Scientists have suspected for a while that birds navigate their way around the world while migrating south using the Earth’s magnetic field as a guide. However, the mechanism by which this happens is not understood. New research is suggesting that birds are able to “see” the Earth’s magnetic field as if it were a pattern of colors by the method of quantum entanglement. The idea that birds have the ability to see the invisible magnetic fields all around us as different colors is fascinating to think about.
Quantum entanglement describes a phenomenon that links a pair of electrons so that either one of them “knows” what the other is doing, regardless of their distance apart. According to a paper published in an upcoming issue of Physical Review Letters, physicists at the University of Innsbruck in Austria have designed experiments testing the theory that birds use a molecule called cryptochrome, located in their eyes, to sense magnetic fields.
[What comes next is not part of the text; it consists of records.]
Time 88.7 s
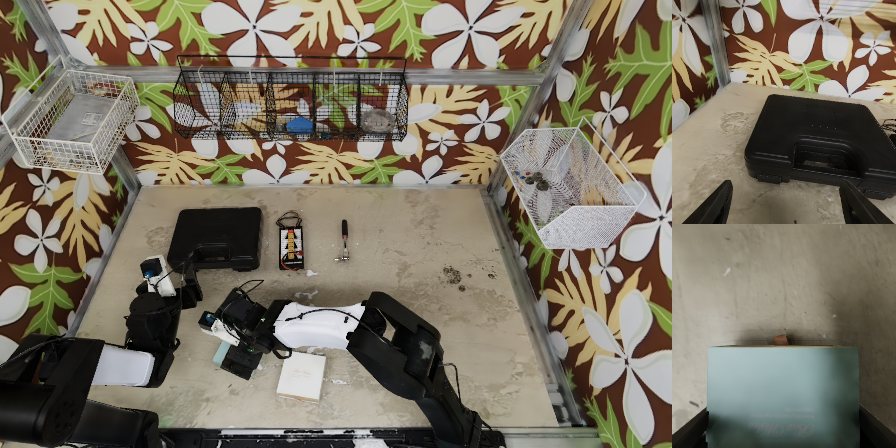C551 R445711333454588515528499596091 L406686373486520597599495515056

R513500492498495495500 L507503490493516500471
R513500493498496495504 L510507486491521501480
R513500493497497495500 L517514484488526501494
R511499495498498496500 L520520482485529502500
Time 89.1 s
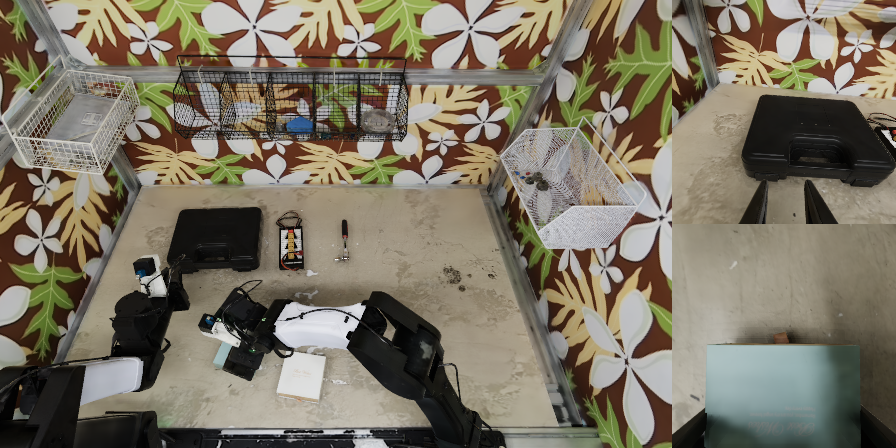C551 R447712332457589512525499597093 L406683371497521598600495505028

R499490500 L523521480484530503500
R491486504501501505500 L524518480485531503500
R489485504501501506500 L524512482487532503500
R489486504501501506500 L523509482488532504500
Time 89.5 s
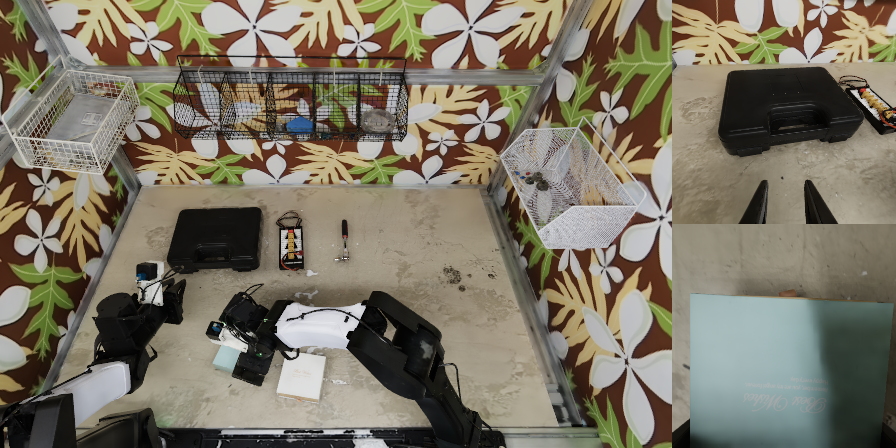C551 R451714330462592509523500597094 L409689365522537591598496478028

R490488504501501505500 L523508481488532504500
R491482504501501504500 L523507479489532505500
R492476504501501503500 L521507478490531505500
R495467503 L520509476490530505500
Prior to this experiment, researchers at the University of California, Irvine, singled out cryptochrome as a candidate for the molecule that determines how birds sense magnetic fields, as it was known that cryptochrome electrons typically come in entangled pairs. Movement between the pairs occurs when magnetic fields cause the molecules’ electrons to wobble and when sunlight knocks one of the electrons aside. The theory posits that a chemical reaction in response to the wayward electron’s altered spin lets birds see magnetic fields in color.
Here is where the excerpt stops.